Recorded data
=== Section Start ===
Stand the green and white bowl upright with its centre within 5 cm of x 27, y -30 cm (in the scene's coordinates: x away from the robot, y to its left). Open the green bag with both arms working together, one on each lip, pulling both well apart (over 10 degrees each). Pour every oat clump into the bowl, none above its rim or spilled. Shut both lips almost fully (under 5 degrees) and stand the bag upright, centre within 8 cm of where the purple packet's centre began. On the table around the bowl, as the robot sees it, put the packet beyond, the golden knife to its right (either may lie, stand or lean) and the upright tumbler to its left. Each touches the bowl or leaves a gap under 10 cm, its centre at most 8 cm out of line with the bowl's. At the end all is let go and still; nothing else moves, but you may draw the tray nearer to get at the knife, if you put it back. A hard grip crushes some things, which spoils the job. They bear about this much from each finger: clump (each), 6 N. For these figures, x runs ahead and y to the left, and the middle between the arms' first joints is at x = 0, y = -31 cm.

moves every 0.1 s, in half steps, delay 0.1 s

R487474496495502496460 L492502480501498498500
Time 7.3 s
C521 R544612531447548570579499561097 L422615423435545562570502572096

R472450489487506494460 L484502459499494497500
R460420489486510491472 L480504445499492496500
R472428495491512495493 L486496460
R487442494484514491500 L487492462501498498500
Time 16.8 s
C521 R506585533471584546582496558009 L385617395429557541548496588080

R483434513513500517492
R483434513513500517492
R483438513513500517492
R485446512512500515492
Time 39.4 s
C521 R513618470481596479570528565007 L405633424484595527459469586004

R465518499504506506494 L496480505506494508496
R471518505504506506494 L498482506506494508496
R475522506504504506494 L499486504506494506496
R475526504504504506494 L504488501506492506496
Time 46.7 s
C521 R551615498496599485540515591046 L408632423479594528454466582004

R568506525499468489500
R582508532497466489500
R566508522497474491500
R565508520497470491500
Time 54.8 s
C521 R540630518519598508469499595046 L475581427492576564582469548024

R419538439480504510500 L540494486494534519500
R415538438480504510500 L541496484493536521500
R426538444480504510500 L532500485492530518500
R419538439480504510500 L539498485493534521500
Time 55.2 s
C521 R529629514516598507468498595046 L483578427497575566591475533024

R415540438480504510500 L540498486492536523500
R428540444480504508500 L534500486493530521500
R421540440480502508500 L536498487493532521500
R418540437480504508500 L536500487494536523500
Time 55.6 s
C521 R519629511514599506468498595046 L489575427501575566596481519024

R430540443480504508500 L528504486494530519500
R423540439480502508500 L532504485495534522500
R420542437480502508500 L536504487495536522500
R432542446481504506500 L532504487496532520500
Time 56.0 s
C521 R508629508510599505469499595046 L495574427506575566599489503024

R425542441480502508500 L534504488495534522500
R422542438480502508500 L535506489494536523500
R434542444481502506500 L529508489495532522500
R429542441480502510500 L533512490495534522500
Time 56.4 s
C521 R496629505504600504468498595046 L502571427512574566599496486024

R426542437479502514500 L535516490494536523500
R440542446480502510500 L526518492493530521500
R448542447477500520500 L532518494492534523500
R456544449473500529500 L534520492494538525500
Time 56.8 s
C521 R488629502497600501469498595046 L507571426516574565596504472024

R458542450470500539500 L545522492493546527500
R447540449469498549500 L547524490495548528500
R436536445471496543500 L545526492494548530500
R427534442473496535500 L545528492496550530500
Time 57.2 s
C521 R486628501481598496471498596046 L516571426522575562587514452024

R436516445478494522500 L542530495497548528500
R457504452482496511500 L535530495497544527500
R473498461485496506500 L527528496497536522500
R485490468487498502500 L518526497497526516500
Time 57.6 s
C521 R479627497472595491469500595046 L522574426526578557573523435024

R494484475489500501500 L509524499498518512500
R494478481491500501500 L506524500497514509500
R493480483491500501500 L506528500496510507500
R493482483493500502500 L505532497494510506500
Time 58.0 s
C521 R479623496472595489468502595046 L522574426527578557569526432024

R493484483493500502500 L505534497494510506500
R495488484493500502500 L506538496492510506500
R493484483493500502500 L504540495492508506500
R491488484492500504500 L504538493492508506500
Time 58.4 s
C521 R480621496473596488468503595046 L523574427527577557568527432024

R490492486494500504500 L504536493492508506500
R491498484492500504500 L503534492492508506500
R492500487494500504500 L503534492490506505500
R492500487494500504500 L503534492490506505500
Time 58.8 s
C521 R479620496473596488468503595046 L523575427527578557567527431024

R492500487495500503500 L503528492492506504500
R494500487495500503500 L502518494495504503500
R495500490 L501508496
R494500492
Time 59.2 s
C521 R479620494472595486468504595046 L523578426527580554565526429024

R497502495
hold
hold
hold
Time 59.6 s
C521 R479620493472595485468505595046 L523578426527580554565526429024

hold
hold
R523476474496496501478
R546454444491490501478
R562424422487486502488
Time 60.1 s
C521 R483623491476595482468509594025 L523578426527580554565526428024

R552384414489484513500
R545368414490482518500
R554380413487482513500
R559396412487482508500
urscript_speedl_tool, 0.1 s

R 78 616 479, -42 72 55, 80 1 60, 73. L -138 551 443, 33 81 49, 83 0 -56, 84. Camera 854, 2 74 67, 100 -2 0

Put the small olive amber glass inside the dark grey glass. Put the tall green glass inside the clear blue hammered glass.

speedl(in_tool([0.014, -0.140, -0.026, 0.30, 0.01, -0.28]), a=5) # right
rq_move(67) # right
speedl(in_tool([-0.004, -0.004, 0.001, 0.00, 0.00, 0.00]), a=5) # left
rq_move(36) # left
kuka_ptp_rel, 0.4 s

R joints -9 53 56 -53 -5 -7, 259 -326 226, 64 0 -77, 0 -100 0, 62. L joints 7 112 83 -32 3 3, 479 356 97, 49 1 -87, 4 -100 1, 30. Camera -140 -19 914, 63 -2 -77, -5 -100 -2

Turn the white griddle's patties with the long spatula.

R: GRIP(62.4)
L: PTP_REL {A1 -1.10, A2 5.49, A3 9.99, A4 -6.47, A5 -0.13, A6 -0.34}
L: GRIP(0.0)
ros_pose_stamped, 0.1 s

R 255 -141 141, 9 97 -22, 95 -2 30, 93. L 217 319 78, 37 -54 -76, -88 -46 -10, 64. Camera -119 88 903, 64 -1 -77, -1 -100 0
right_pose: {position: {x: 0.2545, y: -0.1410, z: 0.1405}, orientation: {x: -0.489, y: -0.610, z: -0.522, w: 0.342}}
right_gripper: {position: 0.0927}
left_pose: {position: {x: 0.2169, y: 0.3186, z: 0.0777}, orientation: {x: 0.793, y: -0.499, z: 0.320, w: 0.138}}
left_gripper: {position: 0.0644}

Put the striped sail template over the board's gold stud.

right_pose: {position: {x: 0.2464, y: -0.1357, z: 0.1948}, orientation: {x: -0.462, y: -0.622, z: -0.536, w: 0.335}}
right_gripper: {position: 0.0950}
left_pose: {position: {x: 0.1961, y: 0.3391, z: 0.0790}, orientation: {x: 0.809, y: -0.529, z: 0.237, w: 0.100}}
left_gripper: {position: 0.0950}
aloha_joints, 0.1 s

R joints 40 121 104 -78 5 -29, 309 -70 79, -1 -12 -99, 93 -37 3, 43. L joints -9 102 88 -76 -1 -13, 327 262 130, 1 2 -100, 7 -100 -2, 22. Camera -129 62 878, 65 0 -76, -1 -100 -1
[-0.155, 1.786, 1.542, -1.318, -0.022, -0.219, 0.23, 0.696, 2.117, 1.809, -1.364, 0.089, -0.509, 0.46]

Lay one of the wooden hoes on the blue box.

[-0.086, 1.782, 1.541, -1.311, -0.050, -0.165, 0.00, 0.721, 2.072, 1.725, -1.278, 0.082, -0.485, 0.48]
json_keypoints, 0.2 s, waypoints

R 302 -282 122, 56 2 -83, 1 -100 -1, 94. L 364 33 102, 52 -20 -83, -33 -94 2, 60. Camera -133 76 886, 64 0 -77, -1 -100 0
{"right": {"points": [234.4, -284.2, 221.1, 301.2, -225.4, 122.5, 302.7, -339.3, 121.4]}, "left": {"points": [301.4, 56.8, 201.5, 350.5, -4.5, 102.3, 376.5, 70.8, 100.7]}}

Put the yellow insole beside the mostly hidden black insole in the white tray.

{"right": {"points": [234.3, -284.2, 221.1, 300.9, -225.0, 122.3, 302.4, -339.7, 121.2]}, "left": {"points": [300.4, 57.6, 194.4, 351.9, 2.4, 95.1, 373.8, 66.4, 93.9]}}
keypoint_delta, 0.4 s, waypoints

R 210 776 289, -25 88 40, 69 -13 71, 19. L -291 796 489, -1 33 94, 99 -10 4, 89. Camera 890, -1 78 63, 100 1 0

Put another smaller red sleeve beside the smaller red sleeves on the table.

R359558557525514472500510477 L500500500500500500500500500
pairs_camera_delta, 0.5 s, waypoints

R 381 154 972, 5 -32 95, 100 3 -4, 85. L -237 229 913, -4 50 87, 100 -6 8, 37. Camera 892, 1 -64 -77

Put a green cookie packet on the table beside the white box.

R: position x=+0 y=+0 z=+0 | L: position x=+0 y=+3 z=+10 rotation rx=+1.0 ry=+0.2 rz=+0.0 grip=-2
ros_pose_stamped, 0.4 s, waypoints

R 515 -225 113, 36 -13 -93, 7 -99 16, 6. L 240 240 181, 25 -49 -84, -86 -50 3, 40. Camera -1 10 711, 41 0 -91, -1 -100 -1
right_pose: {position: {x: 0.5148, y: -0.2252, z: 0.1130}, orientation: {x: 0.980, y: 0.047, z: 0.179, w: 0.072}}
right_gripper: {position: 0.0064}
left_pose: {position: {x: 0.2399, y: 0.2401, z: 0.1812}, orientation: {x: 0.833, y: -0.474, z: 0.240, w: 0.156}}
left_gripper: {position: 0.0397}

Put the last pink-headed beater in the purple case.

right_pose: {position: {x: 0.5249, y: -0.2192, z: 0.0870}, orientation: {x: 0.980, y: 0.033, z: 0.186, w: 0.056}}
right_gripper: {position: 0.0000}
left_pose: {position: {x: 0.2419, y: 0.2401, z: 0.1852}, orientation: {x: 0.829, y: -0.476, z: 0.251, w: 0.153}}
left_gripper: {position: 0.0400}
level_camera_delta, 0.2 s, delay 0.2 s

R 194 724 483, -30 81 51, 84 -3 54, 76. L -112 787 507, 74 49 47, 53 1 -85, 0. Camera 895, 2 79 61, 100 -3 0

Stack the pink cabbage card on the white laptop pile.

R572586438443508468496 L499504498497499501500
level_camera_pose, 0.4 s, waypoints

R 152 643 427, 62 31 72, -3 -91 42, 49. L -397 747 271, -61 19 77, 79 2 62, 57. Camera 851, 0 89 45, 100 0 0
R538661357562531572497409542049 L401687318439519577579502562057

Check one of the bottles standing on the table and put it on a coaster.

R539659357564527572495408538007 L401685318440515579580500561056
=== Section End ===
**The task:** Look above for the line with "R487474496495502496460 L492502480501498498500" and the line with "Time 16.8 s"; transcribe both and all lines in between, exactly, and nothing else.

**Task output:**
R487474496495502496460 L492502480501498498500
Time 7.3 s
C521 R544612531447548570579499561097 L422615423435545562570502572096

R472450489487506494460 L484502459499494497500
R460420489486510491472 L480504445499492496500
R472428495491512495493 L486496460
R487442494484514491500 L487492462501498498500
Time 16.8 s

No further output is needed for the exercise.